Woodhouse admits receiving patient details from Boag

National MP Michael Woodhouse. Photo: Getty
National MP Michael Woodhouse. Photo: Getty Images
Dunedin-based list MP and National Party Health spokesman Michael Woodhouse has admitted receiving patient details from former party president Michelle Boag.

Woodhouse said he did not pass on the private details and had since deleted them.

He said the information was not the same as what Boag released to Clutha-Southland MP Hamish Walker, who announced he was standing down this week after passing on the information to media.

Boag has this morning announced she has quit the party following the revelations she had also sent private information to Mr Woodhouse, saying she had developed an "unhealthy relationship" with politics.

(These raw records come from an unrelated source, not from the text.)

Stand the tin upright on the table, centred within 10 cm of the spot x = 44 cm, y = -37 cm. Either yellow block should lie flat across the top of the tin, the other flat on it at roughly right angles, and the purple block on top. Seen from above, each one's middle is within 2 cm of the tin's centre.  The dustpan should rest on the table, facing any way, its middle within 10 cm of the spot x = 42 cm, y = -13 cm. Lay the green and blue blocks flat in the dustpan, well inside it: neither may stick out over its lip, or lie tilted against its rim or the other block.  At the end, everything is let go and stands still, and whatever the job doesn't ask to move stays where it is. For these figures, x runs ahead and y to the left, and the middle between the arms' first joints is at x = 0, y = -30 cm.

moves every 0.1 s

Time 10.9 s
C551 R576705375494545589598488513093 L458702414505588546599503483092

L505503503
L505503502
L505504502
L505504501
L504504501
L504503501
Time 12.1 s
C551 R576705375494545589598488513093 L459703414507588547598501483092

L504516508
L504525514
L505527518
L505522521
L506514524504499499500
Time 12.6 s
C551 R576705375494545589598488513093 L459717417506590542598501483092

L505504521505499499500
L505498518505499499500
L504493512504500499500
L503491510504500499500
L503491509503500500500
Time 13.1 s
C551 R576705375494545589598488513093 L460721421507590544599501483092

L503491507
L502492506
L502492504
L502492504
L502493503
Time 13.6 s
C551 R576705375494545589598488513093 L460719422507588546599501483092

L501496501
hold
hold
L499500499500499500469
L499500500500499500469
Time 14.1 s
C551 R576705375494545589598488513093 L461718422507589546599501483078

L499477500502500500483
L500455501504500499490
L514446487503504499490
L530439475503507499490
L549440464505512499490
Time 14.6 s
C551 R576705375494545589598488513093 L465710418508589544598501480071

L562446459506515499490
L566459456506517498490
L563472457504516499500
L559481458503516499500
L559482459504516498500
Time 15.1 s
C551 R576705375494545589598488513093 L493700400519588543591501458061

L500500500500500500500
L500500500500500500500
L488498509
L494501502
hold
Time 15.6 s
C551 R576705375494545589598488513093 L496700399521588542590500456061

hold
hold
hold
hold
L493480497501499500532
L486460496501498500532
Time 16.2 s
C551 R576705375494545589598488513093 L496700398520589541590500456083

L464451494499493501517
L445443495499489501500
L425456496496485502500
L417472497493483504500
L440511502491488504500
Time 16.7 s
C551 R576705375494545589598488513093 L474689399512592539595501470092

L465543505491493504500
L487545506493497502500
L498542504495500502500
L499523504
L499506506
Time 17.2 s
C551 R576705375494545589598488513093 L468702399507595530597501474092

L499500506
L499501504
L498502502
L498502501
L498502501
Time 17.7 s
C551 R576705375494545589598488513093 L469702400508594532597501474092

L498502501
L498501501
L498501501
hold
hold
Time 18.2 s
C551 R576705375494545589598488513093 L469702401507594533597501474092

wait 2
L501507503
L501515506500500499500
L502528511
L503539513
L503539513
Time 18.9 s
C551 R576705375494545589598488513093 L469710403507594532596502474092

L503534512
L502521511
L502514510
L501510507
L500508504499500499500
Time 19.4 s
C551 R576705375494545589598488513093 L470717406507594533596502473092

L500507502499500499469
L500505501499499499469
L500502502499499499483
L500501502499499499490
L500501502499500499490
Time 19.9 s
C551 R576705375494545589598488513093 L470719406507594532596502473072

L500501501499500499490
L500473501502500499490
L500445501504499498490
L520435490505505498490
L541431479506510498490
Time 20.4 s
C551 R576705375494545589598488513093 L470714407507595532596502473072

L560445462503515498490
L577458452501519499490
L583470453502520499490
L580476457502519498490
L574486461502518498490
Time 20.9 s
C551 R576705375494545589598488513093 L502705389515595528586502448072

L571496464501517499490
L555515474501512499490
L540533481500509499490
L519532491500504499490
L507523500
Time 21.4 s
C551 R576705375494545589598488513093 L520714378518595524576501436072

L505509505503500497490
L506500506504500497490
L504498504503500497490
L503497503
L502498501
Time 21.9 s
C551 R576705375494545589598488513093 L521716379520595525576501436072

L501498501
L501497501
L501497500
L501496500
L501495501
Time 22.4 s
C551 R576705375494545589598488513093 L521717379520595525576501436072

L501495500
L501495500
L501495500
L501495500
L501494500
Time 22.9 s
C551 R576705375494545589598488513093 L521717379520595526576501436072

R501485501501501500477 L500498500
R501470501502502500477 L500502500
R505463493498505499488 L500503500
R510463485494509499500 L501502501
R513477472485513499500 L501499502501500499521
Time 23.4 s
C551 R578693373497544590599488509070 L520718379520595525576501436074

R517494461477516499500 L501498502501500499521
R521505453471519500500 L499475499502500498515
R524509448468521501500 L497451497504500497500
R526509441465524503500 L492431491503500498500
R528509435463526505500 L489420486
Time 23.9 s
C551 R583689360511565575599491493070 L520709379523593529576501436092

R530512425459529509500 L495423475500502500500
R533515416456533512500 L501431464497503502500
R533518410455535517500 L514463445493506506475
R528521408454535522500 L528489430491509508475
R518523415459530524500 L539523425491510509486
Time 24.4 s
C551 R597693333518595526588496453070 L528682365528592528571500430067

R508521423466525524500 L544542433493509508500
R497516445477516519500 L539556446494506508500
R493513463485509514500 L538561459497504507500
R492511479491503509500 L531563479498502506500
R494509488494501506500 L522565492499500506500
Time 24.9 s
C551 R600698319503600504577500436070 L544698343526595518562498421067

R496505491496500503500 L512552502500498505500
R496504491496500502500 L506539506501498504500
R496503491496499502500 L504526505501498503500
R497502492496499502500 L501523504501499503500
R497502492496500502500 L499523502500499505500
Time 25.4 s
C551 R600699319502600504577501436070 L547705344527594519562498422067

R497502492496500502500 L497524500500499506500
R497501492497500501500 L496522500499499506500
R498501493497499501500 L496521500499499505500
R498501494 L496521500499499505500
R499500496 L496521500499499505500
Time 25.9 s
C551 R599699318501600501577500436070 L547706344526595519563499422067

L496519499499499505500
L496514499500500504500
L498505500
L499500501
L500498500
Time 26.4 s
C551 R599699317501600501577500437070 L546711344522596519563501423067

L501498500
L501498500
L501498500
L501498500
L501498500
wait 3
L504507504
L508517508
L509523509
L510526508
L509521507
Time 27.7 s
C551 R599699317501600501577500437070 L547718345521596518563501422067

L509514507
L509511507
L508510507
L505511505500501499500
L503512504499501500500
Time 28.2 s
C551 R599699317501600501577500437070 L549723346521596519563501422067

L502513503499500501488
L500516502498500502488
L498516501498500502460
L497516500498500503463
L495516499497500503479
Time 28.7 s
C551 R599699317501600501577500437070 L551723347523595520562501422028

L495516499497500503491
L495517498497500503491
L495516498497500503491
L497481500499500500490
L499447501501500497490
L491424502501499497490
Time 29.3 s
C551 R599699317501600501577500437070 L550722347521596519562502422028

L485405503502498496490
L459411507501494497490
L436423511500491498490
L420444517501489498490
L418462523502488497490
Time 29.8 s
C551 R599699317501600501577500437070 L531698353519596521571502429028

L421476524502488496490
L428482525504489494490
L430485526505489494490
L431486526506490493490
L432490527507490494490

Michelle Boag. Photo: NZ Herald
Michelle Boag. Photo: NZ Herald

In a statement he said:

"Between June 21 and 25 I received four unsolicited emails from Michelle Boag containing information that, while not the same information that is the subject of the Inquiry led by Michael Heron QC, was similar insofar as it contained patient details.

"Michelle told me she received this information through her role with the Auckland Rescue Helicopter Trust and I was led to believe it was circulating among a number of other health agencies.

"I recognised that the information in those emails was private so I did not share it with anyone else and I subsequently deleted them.

"I have made contact with Mr Heron to provide details to him in the event that it may be relevant to his Inquiry. If he deems it to be relevant I will cooperate fully with the Inquiry.

"I can confirm that Michelle Boag is not the source of any previous information released by me in relation to the Government’s Covid-19 response."

In a statement Boag said the last few days "have underscored for me the unhealthy relationship I have developed with politics".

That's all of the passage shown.